Mick Goodrick The Advancing Guitaristpdf

Goodrick opens the book with a famous, mind-bending thought experiment. Imagine you are an alien who has just landed on Earth, and you are handed a guitar. You have no preconceived notions of genres, no knowledge of blues boxes, and no finger memory. How would you investigate this instrument?

Most beginners learn the guitar vertically, moving across all six strings in a tight four-fret box. Goodrick argues this approach blinds us to the true nature of the instrument. To break this habit, he introduces his most famous concept: . Pillar 1: Unitar Playing (The One-String Revolution)
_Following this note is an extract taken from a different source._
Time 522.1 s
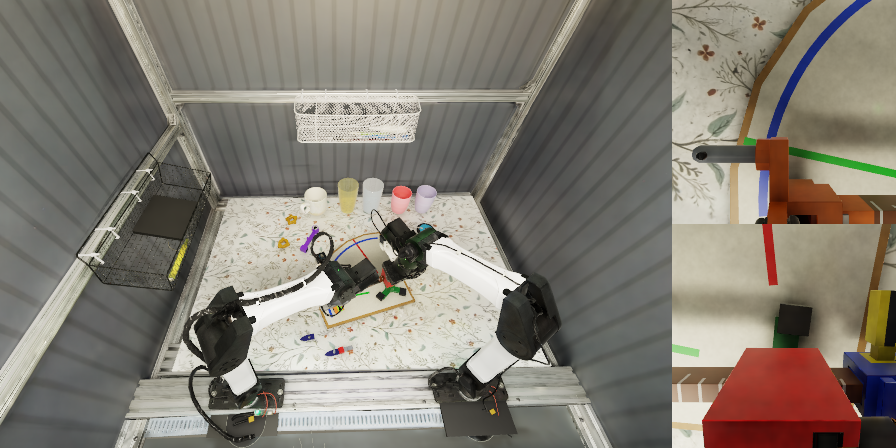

Goodrick demystifies the modal system by stripping away complex chord progressions. He advocates for the use of a constant bass note (a drone). mick goodrick the advancing guitaristpdf

Most instructional guitar books act like cookbooks. They give you a specific recipe (e.g., "play this lick over this chord") and expect you to memorize it. Goodrick takes the opposite approach.

Goodrick strips away the confusing academic jargon surrounding modes. Instead of thinking "D Dorian is the second mode of C Major," he encourages a parent scale approach, helping players see the neck as a unified grid rather than a collection of disconnected mode shapes. Goodrick opens the book with a famous, mind-bending

Goodrick argues that Western guitarists are crippled by playing across strings in box shapes. To fix this, he advocates practicing extensively on a .

– Exercises for playing bass lines, chords, and melodies simultaneously (solo guitar arrangements). How would you investigate this instrument

Pick one string (e.g., the high E string) and improvise a solo over a drone or chord track using only that string.